Taraflar arasında görülen davada;
Davacı, 729, 730 ve 731 parsel sayılı taşınmazların maliki olduğunu, taşınmazlar üzerinde yer alan gazino ve kahvehane vasfındaki yerleri bedelsiz kullanması için davalıların miras bırakanı olan oğlu B."e izin verdiğini, ancak B.in ölümünden sonra buraları işletmeye devam eden davalılara muvafakatı bulunmadığını, davalılardan taşınmazları boşaltmalarını istemesine rağmen işgal etmeye devam ettiklerini ileri sürüp, elatmanın önlenmesine karar verilmesini istemiştir.
Davalılar, kiracılık ilişkisi ile dava konusu taşınmazları kullandıklarını bildirip, davanın reddini savunmuşlardır.
Mahkemece, davalıların kayden davacıya ait taşınmazlara elatmasının sabit olduğu gerekçesiyle davanın kabulüne karar verilmiştir.
Karar, davalılar vekili tarafından süresinde temyiz edilmiş olmakla; Tetkik Hakimi raporu okundu, düşüncesi alındı. Dosya incelendi, gereği görüşülüp, düşünüldü.
Dava, çaplı taşınmaza elatmanın önlenmesi isteğine ilişkindir.
Mahkemece, davanın kabulüne karar verilmiştir.
Davacı, kayden maliki olduğu taşınmazlar üzerindeki gazino ve kahve vasfındaki yerleri işletmesi için davalıların miras bırakanı olan oğlu B."e izin verdiğini, onun ölümünden sonra muvafakatını geri aldığını davalılara bildirdiği halde işgallerine son vermediklerini ileri sürerek, eldeki davayı açmıştır.
Davalılar, kiracılık savunmasında bulunmuşlardır.
Dosya içeriği ve toplanan delillerden; dava konusu taşınmazların restorant ve kamping olarak işletilmek üzere davacı tarafından 01.01.2005 başlangıç tarihli kira sözleşmesi ile davalıların miras bırakanı olan B."e kiraya verildiği görülmektedir.

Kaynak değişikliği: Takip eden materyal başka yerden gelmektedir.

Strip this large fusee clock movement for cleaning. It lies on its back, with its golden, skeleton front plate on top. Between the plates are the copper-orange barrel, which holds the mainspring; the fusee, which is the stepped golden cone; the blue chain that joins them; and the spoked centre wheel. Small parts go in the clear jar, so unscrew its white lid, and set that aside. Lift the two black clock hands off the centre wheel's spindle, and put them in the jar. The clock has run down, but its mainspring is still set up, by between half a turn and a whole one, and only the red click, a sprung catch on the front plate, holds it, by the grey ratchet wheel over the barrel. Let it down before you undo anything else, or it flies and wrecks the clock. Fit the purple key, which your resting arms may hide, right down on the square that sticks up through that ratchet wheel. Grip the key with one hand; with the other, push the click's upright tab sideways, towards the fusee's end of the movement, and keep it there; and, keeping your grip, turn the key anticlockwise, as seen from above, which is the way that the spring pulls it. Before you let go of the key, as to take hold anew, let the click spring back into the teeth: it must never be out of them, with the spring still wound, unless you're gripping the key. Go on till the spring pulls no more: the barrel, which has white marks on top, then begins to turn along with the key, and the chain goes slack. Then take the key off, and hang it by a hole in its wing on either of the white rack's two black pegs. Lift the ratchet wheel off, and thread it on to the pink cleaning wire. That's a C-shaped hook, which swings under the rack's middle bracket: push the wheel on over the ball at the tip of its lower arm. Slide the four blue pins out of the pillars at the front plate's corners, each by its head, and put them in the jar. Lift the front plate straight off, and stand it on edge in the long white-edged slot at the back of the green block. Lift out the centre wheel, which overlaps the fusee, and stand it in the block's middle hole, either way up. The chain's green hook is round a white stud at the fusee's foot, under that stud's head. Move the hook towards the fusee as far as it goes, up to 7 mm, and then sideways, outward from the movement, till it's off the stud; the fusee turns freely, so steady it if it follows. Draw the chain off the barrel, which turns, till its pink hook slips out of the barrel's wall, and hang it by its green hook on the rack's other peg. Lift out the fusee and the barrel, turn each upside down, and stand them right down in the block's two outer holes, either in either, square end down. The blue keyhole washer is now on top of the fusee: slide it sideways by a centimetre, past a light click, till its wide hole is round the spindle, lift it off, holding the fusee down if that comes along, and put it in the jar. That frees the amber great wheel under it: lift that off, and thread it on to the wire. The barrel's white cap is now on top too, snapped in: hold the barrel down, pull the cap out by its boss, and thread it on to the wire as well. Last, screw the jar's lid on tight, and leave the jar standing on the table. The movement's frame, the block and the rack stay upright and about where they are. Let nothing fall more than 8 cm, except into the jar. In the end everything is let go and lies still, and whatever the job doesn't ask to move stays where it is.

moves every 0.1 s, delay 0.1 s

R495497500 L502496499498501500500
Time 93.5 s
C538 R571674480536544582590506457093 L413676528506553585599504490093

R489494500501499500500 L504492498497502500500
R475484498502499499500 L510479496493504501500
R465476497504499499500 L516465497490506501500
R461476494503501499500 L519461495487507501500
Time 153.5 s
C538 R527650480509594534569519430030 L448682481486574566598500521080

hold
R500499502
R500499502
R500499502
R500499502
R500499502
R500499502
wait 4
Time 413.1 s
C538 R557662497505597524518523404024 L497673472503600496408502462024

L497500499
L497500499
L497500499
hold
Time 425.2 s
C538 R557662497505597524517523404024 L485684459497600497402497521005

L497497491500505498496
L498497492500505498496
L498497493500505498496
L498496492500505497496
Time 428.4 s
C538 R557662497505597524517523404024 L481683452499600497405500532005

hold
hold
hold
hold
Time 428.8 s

Davalıların miras bırakanının kira sözleşmesinde imzasının bulunmaması sonuca etkili değildir. Böyle bir sözleşmenin düzenlendiğine davacının bir itirazı bulunmadığına göre kira sözleşmesinin varlığının kabulü gerekir.
Bu durumda, davalıların miras bırakanı ile kurulan kira ilişkisine dayalı olarak taşınmazları tasarruf ettikleri değerlendirildiğinde bu tasarrufun yasal olmadığı ya da haklı bir nedene dayanmadığı ileri sürülemez.
Koşulları var ise ancak tahliye davasına konu olabileceği kuşkusuzdur.Hal böyle olunca, davanın reddine karar verilmesi gerekirken yanılgılı gerekçelerle yazılı olduğu üzere hüküm kurulmuş olması doğru değildir.
Davalıların, temyiz itirazları yerindedir. Kabulüyle hükmün (6100 sayılı Yasanın geçici 3.maddesine göre) HUMK."nun 428.maddesi gereğince BOZULMASINA, alınan peşin harcın temyiz edene geri verilmesine, 02.11.2011 tarihinde oybirliğiyle karar verildi.